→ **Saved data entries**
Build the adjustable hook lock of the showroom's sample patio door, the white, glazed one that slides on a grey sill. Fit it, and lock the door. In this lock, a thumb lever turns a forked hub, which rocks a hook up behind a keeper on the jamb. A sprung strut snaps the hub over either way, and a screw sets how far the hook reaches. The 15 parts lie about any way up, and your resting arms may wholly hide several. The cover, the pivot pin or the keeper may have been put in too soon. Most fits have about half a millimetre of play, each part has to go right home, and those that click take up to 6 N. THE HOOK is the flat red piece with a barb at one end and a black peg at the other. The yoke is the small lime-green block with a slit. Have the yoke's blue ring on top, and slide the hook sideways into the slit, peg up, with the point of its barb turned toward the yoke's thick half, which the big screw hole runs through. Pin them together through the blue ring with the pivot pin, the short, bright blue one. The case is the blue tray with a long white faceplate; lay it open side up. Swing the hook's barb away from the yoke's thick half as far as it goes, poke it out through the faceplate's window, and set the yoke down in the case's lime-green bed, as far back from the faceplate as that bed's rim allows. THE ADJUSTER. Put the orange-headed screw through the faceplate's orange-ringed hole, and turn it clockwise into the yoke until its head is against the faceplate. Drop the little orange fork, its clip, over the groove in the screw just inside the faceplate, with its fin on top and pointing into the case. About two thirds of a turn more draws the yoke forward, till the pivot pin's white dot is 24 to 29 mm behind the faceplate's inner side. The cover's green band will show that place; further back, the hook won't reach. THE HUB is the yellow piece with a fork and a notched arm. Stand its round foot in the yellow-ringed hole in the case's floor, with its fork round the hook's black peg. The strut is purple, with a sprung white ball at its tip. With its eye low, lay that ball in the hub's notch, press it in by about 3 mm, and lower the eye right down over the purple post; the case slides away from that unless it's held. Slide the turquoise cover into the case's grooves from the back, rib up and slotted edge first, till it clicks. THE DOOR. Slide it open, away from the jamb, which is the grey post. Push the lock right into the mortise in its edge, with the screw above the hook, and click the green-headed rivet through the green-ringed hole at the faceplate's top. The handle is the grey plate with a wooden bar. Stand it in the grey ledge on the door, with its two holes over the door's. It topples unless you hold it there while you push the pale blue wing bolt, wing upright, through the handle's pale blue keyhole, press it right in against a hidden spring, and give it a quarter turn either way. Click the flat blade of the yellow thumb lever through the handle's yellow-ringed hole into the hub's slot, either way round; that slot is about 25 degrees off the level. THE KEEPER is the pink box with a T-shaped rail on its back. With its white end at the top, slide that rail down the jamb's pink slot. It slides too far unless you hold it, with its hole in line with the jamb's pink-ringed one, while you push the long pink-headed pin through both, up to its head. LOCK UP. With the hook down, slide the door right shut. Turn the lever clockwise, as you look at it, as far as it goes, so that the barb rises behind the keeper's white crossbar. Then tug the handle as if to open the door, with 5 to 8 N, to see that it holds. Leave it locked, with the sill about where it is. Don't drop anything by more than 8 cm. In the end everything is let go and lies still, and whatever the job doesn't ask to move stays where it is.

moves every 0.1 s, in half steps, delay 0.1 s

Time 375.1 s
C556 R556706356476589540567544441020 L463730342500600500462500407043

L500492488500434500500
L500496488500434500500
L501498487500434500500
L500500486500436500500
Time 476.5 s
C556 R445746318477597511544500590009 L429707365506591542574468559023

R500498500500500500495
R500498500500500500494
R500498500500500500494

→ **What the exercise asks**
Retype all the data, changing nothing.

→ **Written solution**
Build the adjustable hook lock of the showroom's sample patio door, the white, glazed one that slides on a grey sill. Fit it, and lock the door. In this lock, a thumb lever turns a forked hub, which rocks a hook up behind a keeper on the jamb. A sprung strut snaps the hub over either way, and a screw sets how far the hook reaches. The 15 parts lie about any way up, and your resting arms may wholly hide several. The cover, the pivot pin or the keeper may have been put in too soon. Most fits have about half a millimetre of play, each part has to go right home, and those that click take up to 6 N. THE HOOK is the flat red piece with a barb at one end and a black peg at the other. The yoke is the small lime-green block with a slit. Have the yoke's blue ring on top, and slide the hook sideways into the slit, peg up, with the point of its barb turned toward the yoke's thick half, which the big screw hole runs through. Pin them together through the blue ring with the pivot pin, the short, bright blue one. The case is the blue tray with a long white faceplate; lay it open side up. Swing the hook's barb away from the yoke's thick half as far as it goes, poke it out through the faceplate's window, and set the yoke down in the case's lime-green bed, as far back from the faceplate as that bed's rim allows. THE ADJUSTER. Put the orange-headed screw through the faceplate's orange-ringed hole, and turn it clockwise into the yoke until its head is against the faceplate. Drop the little orange fork, its clip, over the groove in the screw just inside the faceplate, with its fin on top and pointing into the case. About two thirds of a turn more draws the yoke forward, till the pivot pin's white dot is 24 to 29 mm behind the faceplate's inner side. The cover's green band will show that place; further back, the hook won't reach. THE HUB is the yellow piece with a fork and a notched arm. Stand its round foot in the yellow-ringed hole in the case's floor, with its fork round the hook's black peg. The strut is purple, with a sprung white ball at its tip. With its eye low, lay that ball in the hub's notch, press it in by about 3 mm, and lower the eye right down over the purple post; the case slides away from that unless it's held. Slide the turquoise cover into the case's grooves from the back, rib up and slotted edge first, till it clicks. THE DOOR. Slide it open, away from the jamb, which is the grey post. Push the lock right into the mortise in its edge, with the screw above the hook, and click the green-headed rivet through the green-ringed hole at the faceplate's top. The handle is the grey plate with a wooden bar. Stand it in the grey ledge on the door, with its two holes over the door's. It topples unless you hold it there while you push the pale blue wing bolt, wing upright, through the handle's pale blue keyhole, press it right in against a hidden spring, and give it a quarter turn either way. Click the flat blade of the yellow thumb lever through the handle's yellow-ringed hole into the hub's slot, either way round; that slot is about 25 degrees off the level. THE KEEPER is the pink box with a T-shaped rail on its back. With its white end at the top, slide that rail down the jamb's pink slot. It slides too far unless you hold it, with its hole in line with the jamb's pink-ringed one, while you push the long pink-headed pin through both, up to its head. LOCK UP. With the hook down, slide the door right shut. Turn the lever clockwise, as you look at it, as far as it goes, so that the barb rises behind the keeper's white crossbar. Then tug the handle as if to open the door, with 5 to 8 N, to see that it holds. Leave it locked, with the sill about where it is. Don't drop anything by more than 8 cm. In the end everything is let go and lies still, and whatever the job doesn't ask to move stays where it is.

moves every 0.1 s, in half steps, delay 0.1 s

Time 375.1 s
C556 R556706356476589540567544441020 L463730342500600500462500407043

L500492488500434500500
L500496488500434500500
L501498487500434500500
L500500486500436500500
Time 476.5 s
C556 R445746318477597511544500590009 L429707365506591542574468559023

R500498500500500500495
R500498500500500500494
R500498500500500500494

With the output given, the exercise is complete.